3.3.2. Effect of Substrate pH

During nitrate detection, the electrocatalytic effect will decay along with the process of copper oxidation on the electrode surface [31]. Maintaining an acidic pH in the nitrate detection solution could prevent the oxidation of copper on the electrode while promoting the reduction of nitrate. However, excessive hydrogen ions can easily lead to hydrogen evolution during the reaction. To determine the optimal pH value of the detection solution, this study tested the current response of the electrode to the same concentration of nitrate under varying pH conditions (Figure 6a). At a pH of 1 or lower, the high concentration of hydrogen ions caused significant hydrogen evolution reactions, which could obscure the nitrate current response with the hydrogen ion reduction peak.

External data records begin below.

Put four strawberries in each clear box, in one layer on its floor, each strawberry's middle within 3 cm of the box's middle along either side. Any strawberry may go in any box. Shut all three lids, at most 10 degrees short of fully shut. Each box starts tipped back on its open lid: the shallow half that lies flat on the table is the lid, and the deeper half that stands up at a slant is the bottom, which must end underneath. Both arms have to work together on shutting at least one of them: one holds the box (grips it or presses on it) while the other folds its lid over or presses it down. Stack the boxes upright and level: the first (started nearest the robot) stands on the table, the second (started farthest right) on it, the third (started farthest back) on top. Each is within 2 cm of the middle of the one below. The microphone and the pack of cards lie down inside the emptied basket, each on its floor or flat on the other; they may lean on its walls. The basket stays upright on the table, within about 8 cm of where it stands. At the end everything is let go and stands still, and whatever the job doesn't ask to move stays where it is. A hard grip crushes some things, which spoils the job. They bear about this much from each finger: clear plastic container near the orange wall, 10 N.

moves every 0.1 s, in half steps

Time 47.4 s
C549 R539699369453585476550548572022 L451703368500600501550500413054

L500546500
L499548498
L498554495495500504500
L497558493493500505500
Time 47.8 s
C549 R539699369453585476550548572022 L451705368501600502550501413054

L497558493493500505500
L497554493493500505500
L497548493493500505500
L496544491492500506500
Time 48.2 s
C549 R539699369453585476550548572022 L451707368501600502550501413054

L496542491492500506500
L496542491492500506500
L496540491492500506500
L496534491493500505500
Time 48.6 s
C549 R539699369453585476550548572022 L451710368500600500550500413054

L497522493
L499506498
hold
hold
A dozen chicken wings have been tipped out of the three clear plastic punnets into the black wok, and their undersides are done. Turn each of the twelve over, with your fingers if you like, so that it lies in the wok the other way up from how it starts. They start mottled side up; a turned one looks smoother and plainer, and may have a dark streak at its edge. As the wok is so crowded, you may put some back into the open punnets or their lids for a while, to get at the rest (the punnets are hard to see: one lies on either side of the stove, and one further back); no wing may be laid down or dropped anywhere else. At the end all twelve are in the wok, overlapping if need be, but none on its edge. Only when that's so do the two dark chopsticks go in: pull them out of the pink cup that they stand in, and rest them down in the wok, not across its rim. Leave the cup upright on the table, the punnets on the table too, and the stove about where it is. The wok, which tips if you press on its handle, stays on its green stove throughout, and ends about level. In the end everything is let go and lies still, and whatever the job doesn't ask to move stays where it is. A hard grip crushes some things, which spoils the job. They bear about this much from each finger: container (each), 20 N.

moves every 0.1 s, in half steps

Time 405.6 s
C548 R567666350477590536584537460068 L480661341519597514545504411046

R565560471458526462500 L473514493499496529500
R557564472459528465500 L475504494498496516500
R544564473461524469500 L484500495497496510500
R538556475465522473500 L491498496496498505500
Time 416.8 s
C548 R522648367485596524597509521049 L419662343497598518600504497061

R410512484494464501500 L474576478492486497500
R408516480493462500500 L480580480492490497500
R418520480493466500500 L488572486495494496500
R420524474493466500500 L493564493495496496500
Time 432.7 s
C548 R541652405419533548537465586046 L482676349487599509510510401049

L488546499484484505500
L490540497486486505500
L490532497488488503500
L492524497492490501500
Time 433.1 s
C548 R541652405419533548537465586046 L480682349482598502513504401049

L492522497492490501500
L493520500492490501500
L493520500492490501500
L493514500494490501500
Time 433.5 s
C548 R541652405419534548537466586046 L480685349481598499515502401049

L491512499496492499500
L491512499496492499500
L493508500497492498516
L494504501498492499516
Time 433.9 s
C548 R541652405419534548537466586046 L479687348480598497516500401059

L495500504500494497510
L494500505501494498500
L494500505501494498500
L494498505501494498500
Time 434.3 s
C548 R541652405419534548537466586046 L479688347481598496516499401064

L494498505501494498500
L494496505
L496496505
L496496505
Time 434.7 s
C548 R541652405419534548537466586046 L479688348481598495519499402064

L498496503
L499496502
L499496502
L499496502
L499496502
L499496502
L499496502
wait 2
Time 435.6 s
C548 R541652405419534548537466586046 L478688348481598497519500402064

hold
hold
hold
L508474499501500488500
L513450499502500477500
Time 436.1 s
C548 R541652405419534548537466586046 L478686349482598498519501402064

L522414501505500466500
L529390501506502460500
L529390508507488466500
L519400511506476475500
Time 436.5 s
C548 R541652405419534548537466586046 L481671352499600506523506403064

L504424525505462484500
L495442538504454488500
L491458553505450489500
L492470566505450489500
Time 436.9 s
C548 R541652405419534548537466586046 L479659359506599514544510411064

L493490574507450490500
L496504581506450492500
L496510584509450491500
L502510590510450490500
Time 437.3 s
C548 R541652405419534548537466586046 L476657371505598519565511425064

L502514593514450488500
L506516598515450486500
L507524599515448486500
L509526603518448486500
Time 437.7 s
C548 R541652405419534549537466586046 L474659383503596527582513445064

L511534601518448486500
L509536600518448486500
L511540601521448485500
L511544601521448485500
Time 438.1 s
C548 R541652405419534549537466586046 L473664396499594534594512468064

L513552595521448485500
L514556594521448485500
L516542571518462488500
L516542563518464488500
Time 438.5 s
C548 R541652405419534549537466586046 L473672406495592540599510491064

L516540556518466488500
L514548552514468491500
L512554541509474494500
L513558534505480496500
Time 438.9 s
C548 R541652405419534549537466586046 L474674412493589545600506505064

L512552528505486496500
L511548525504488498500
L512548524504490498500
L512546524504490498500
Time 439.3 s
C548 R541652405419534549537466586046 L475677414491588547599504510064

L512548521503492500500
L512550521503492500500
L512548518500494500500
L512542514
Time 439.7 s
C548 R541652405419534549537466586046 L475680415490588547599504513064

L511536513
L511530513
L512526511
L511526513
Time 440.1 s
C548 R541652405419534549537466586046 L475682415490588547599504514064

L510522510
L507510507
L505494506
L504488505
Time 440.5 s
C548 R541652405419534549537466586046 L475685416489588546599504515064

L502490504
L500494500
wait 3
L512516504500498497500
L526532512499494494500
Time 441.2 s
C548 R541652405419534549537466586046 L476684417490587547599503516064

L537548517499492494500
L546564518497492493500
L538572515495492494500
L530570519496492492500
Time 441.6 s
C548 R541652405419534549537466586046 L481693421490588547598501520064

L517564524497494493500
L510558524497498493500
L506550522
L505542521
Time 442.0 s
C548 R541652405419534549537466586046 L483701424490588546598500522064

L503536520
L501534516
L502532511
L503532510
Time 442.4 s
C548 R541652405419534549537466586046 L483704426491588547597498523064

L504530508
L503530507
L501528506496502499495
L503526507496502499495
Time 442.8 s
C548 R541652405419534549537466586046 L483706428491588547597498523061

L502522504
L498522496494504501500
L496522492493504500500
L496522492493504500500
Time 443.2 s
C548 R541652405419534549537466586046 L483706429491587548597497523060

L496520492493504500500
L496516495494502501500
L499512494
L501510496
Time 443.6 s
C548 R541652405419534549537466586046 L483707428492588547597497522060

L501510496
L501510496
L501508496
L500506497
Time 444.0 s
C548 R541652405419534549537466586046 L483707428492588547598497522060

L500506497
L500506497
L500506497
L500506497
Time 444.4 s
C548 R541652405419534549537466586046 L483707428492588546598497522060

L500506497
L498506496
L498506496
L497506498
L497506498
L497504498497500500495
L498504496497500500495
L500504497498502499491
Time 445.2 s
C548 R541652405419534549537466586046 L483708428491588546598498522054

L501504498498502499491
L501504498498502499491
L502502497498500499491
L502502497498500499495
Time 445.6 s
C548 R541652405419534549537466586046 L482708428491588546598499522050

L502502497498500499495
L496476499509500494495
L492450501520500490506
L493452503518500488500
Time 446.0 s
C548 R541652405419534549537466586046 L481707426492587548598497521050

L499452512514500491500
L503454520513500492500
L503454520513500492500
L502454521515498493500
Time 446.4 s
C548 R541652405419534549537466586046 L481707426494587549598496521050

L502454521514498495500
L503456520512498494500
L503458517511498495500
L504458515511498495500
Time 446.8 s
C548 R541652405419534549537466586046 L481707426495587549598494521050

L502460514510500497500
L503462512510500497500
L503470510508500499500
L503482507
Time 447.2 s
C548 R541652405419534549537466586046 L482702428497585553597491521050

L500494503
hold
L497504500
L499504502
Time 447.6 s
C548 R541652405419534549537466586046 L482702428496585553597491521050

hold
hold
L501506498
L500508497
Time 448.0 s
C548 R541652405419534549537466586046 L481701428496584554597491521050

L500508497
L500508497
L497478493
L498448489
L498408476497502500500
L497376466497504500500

Additionally, the copper film on the electrode surface was susceptible to damage and peeling. As the pH increased above 1, the current response decreased due to the weakened positive incentive for the nitrate reduction reaction caused by the decrease in hydrogen ion concentration. Additionally, the weaker acidic environment reduced the inhibition of copper oxidation. Figure 6c shows the concentration gradient linear-scan curve when the pH of the nitrate detection solution was 1.5, and Figure 6d shows the concentration gradient linear-scan curve when the pH was 2. By comparison, it is evident that the upper detection limit of nitrate at pH 2 was significantly lower than that at pH 1.5. Figure 6b presents the linear fitting curves of the concentration gradient from 0 to 30 mg/L for the nitrate detection solutions at pH = 1.5 and pH = 2. At pH = 2, the nitrate current response saturated when the nitrate concentration exceeded 15 mg/L, resulting in decreased detection sensitivity. Additionally, the fitting curve’s overall linearity and sensitivity at pH = 2 were lower than those at pH = 1.5. Therefore, increasing the pH also decreased sensitivity, linearity, and the detection upper limit.

3.4. Performance for Nitrate Determination

Subsequently, the response current values of the sensors were examined in relation to the concentration of nitrate ions using linear scanning. As demonstrated in Figure 7, the peak sensor response current was directly proportional to the concentration of nitrate ions. The sensor was able to detect nitrate in a wide concentration range, with segmented linear relationships in the ranges of 0.07–3 mg/L (Figure 7a) and 3–100 mg/L (Figure 7b). And the sensitivities were 3.5 µA·mg·L−1 and 5.33 µA·mg·L−1, respectively. The detection limit for nitrate was calculated to be 0.065 mg/L by dividing the three-time standard deviation of the blank signal by the slope of the calibration curve.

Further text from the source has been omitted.